I’ll continue this thread as I’m also experiencing slow performance issue with count(*)
query on Couchbase 4.5 Beta.
My use case is very typical and extremely simple. I store user session documents and each document has user
attribute which contains user identifier as a string.
Document example:
{
...
"user": "123456789",
...
}
I created the following index:
CREATE INDEX `user-idx` ON `default`(`user`) USING GSI;
Now I want to find 10 users with biggest number of open (existing) sessions. The query is simple:
select `user`, count(*) from `default` group by `user` order by count(*) desc limit 10;
That query takes ~8sec on ~50k documents in the database. Extremely long!
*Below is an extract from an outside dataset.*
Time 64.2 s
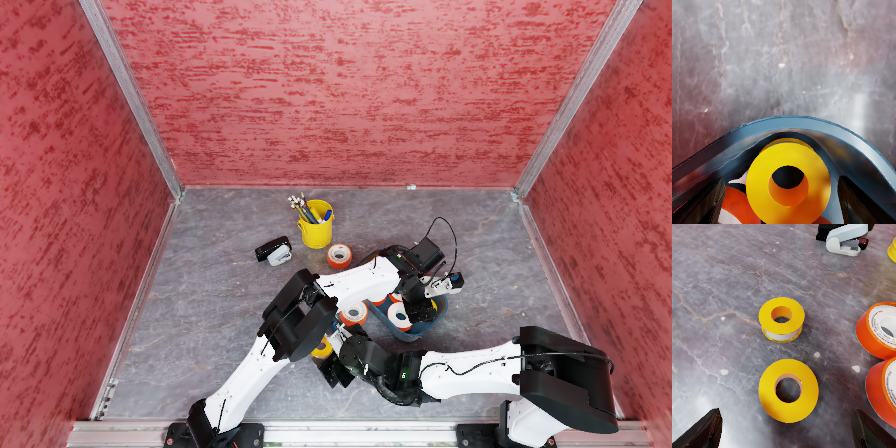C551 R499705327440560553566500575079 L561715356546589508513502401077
I searched the forum and found a suggestion to add where field is not null
clause to the query.
And here is the new query:
select `user`, count(*) from `default` where `user` is not null group by `user` order by count(*) desc limit 10;
This query takes ~2.5 sec, yes 3 times faster but still very slow comparing to RDBMS.
Here is the EXPLAIN
output:
cbq> explain select `user`, count(*) from `default` where `user` is not null group by `user` order by count(*) desc limit 10;
{
"requestID": "ca80774d-cd2c-4cbe-a318-924627b68991",
"signature": "json",
"results": [
{
"plan": {
"#operator": "Sequence",
"~children": [
{
"#operator": "Sequence",
"~children": [
{
"#operator": "IndexScan",
"covers": [
"cover ((`default`.`user`))",
"cover ((meta(`default`).`id`))"
],
"index": "user-idx",
"index_id": "f631c4c57f717e25",
"keyspace": "default",
"namespace": "default",
"spans": [
{
"Range": {
"Inclusion": 0,
"Low": [
"null"
]
}
}
],
"using": "gsi"
},
{
"#operator": "Parallel",
"~child": {
"#operator": "Sequence",
"~children": [
{
"#operator": "Filter",
"condition": "(cover ((`default`.`user`)) is not null)"
},
{
"#operator": "InitialGroup",
"aggregates": [
"count(*)"
],
"group_keys": [
"cover ((`default`.`user`))"
]
}
]
}
},
{
"#operator": "IntermediateGroup",
"aggregates": [
"count(*)"
],
"group_keys": [
"cover ((`default`.`user`))"
]
},
{
"#operator": "FinalGroup",
"aggregates": [
"count(*)"
],
"group_keys": [
"cover ((`default`.`user`))"
]
},
{
"#operator": "Parallel",
"~child": {
"#operator": "Sequence",
"~children": [
{
"#operator": "InitialProject",
"result_terms": [
{
"expr": "cover ((`default`.`user`))"
},
{
"expr": "count(*)"
}
]
}
]
}
}
]
},
{
"#operator": "Order",
"limit": "10",
"sort_terms": [
{
"desc": true,
"expr": "count(*)"
}
]
},
{
"#operator": "Limit",
"expr": "10"
},
{
"#operator": "FinalProject"
}
]
},
"text": "select `user`, count(*) from `default` where `user` is not null group by `user` order by count(*) desc limit 10"
}
],
"status": "success",
"metrics": {
"elapsedTime": "4.195335ms",
"executionTime": "4.101078ms",
"resultCount": 1,
"resultSize": 4955
}
}
As you can see the query uses IndexScan
, not IndexCountScan
and I don’t know why.
Unless I’m doing something wrong (what could it be??) I don’t really see that the problem is fixed in 4.5 Beta.